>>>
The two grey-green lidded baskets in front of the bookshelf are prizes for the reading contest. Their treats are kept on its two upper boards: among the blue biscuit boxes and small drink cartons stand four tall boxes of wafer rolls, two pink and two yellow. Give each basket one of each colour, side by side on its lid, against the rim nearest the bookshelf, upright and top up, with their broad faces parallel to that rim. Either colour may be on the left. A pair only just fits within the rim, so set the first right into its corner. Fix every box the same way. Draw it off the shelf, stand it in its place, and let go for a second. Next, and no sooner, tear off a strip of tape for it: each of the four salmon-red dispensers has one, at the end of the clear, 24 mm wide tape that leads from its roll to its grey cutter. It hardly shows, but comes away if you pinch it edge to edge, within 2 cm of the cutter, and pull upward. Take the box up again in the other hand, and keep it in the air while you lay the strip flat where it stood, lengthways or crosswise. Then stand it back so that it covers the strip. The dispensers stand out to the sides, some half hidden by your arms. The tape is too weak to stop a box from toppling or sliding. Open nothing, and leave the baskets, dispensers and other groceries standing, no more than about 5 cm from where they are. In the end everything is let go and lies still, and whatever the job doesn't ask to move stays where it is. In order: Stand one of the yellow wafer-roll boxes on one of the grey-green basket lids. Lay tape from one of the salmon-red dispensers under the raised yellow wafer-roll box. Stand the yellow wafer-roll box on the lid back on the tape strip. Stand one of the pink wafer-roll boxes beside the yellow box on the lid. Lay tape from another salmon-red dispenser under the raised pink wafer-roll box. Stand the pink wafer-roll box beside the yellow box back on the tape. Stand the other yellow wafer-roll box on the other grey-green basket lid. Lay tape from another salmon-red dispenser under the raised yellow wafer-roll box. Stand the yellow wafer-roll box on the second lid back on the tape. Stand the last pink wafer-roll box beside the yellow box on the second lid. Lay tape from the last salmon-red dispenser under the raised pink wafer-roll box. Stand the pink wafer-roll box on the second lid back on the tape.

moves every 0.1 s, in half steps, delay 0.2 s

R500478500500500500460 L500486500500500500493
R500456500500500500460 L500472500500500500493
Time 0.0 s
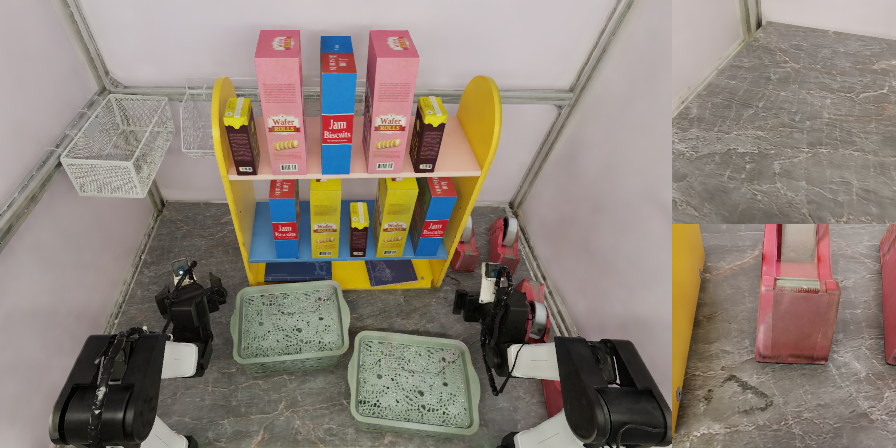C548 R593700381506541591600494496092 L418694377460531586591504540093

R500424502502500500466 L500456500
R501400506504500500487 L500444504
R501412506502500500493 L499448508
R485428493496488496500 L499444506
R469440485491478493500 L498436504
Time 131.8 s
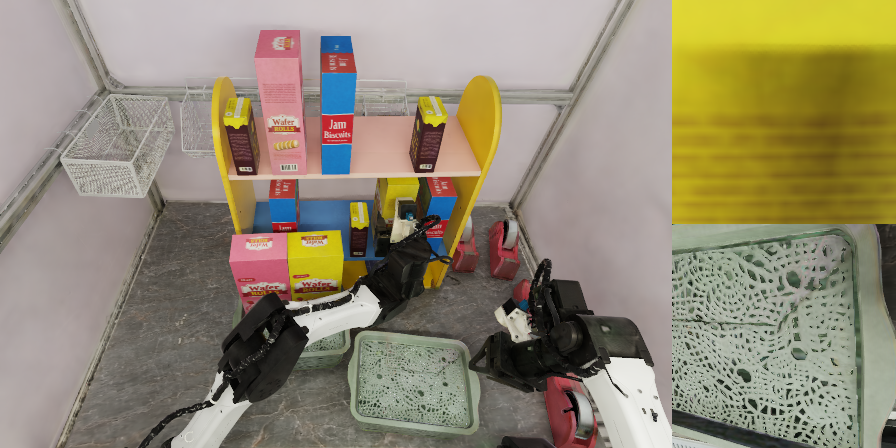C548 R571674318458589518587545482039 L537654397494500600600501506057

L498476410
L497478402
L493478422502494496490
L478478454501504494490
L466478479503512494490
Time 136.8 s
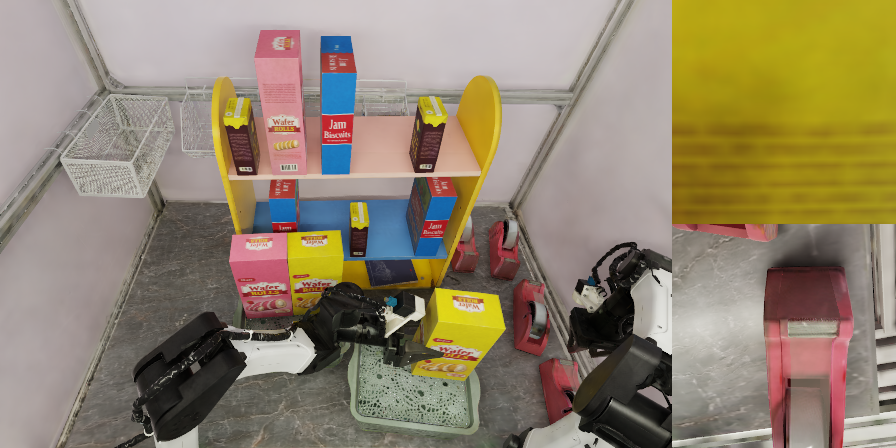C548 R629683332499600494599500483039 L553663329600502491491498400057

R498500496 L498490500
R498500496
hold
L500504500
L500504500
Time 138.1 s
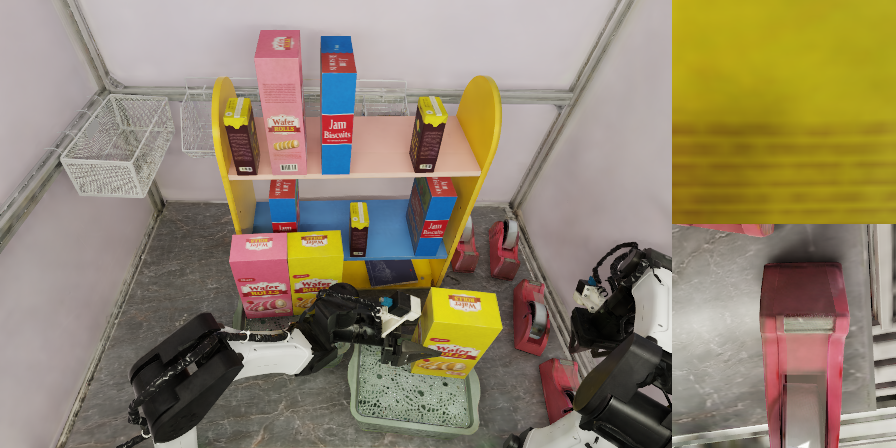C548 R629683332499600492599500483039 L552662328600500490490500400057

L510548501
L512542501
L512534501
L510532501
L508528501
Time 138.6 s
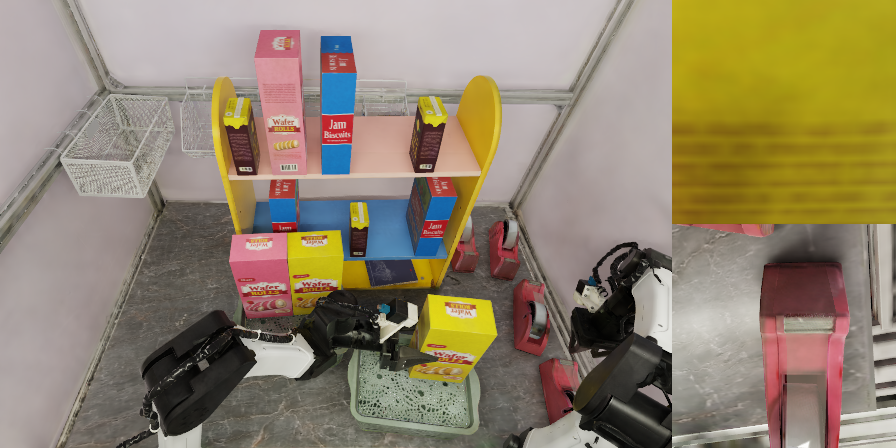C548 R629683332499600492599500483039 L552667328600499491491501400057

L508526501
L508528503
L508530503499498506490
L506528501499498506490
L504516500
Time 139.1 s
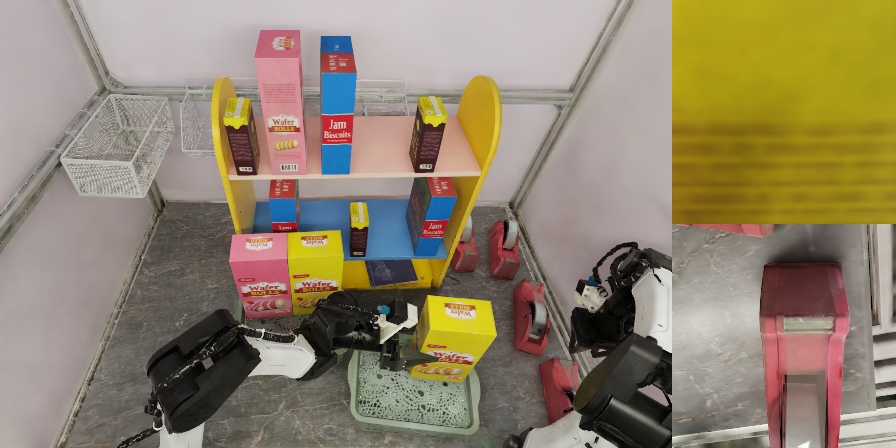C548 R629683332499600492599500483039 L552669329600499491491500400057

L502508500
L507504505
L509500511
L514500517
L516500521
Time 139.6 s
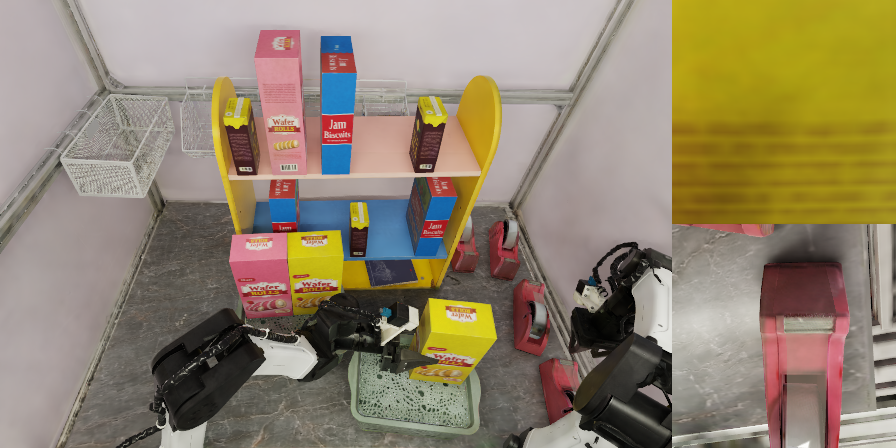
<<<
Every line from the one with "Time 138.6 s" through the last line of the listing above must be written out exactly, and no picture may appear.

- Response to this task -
Time 138.6 s
C548 R629683332499600492599500483039 L552667328600499491491501400057

L508526501
L508528503
L508530503499498506490
L506528501499498506490
L504516500
Time 139.1 s
C548 R629683332499600492599500483039 L552669329600499491491500400057

L502508500
L507504505
L509500511
L514500517
L516500521
Time 139.6 s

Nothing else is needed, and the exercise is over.